This column contains spoilers for Prime Video’s Hazbin Hotel.
Adult animation has been taking over the TV world for some time now, speaking to our childish yet crude hearts in ways that our younger, Saturday-morning-cartoon-watching selves could only dream of. Hazbin Hotel has marked itself as the most recent addition to the raunchy pantheon, but it meets its salaciousness with an amount of earnestness that we don’t quite expect from the genre. Even more surprising is the fact that its purity doesn’t work against the story, but elevates it.
The show centers on Charlie Morningstar (Erika Henningsen), daughter of Lucifer Morningstar and Lillith. Lucifer and Lillith built hell and created a haven for demons, reaping souls and growing in power until heaven was having no more of it. To keep hell’s population at bay, the angels descend on the pit and raze as many demons as they can find in one night. It’s a gruesome affair, but Charlie has a plan! She’ll simply save as many souls as she can so they can go to heaven and be spared from the culling. Or at least she would, if heaven wasn’t made up of a bunch of dicks.
Imagine Parks and Recreation’s Leslie Knope thrust into the world of Supernatural, where most angels are monsters (God being the biggest dick of them all) and some demons have a point. Then imagine her deciding she was going to save all of those demons and bring them to the promised land. That’s… basically the premise of Prime Video’s new series, and it’s pretty damn great.
The success here comes from the balance of Hazbin Hotel’s narrative. The first two episodes are rooted almost solely in helping you understand Charlie’s cause and, even though the series might have benefitted from showcasing more character work early on, this ultimately serves the story more than it hurts it. We need to understand Charlie and her purity before diving headfirst into the seedy underbelly of hell because we, the audience, need to care in the way she cares about the success of the other players she surrounds herself with.
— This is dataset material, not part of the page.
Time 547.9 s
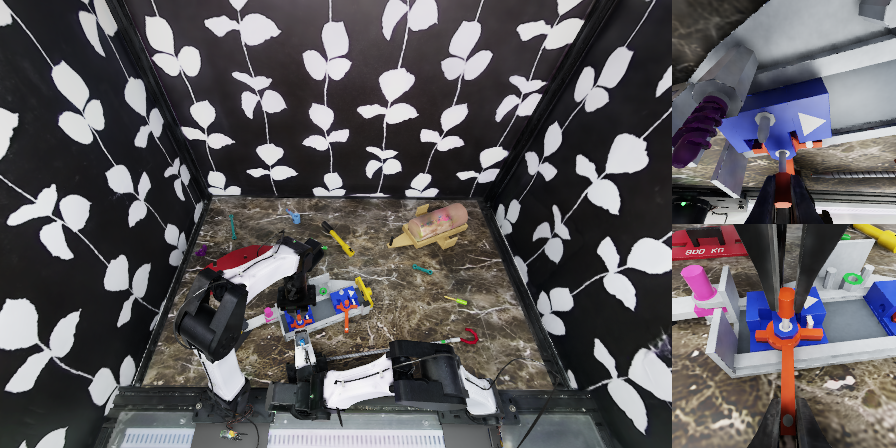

Also, the contrasting ideologies require that Charlie’s wholesomeness get more of a highlight early on if only because, at this point, the nihilism and snark of the demons is easier to relate with on a broad scale.
Charlie is surrounded by a delightfully demonic cast of characters in her rehabilitation hotel, including girlfriend Vaggie (Stephanie Beatriz), Angel (Blake Roman), Husk (Keith David), Niffty (Kimiko Glenn) and radio demon Alastor (Amir Talai). Each one of them brings their own hilarity to the table — Angel, an androgynous porn star, keeps trying to hook up with Husk, for example. As you may have gleaned, Husk is nonplussed by his advances — but it’s radio demon Alastor that comes with the most intrigue in early episodes.
Alastor does not believe in Charlie’s mission or that demons could be saved to begin with, but he finds himself charmed by the Princess of Hell. He doesn’t think she can succeed, but remains the patron of the Hazbin Hotel nonetheless. Why? We don’t know! But it most certainly adds to the appeal here. Alastor is clearly powerful and, while Charlie benefits from a certain amount of status being Lucifer and Lillith’s daughter, Mommy and Daddy are largely out of the picture. Hell, at this stage, seems to mostly be run by a council of demons — those who have collected the most souls — of which Alastor is a member, meaning there’s no real power grab to be had either. So what does he gain by helping Charlie and her cause? Who can say! But his evil in conjunction with Charlie’s purity and Vaggie’s loyalty definitely keeps the first episode interesting.
The radio demon seems to be in a blood feud with Vox (Christian Borle), who is not a “TV demon” in the same way that Alastor is a radio demon, but his face is a big ol’ TV so why split hairs?
There are tinges of American Gods’ feud between the New Gods and the Old Gods in their rivalry, which had me obsessed basically immediately. That obsession is only heightened by the fact that Alastor seems to live by a code. Not a moral one; that is very much reserved just for Charlie. He just believes folks should carry themselves in a certain way, while Vox represents all of the hilarious terribleness of the worst tech bros you have the displeasure of knowing.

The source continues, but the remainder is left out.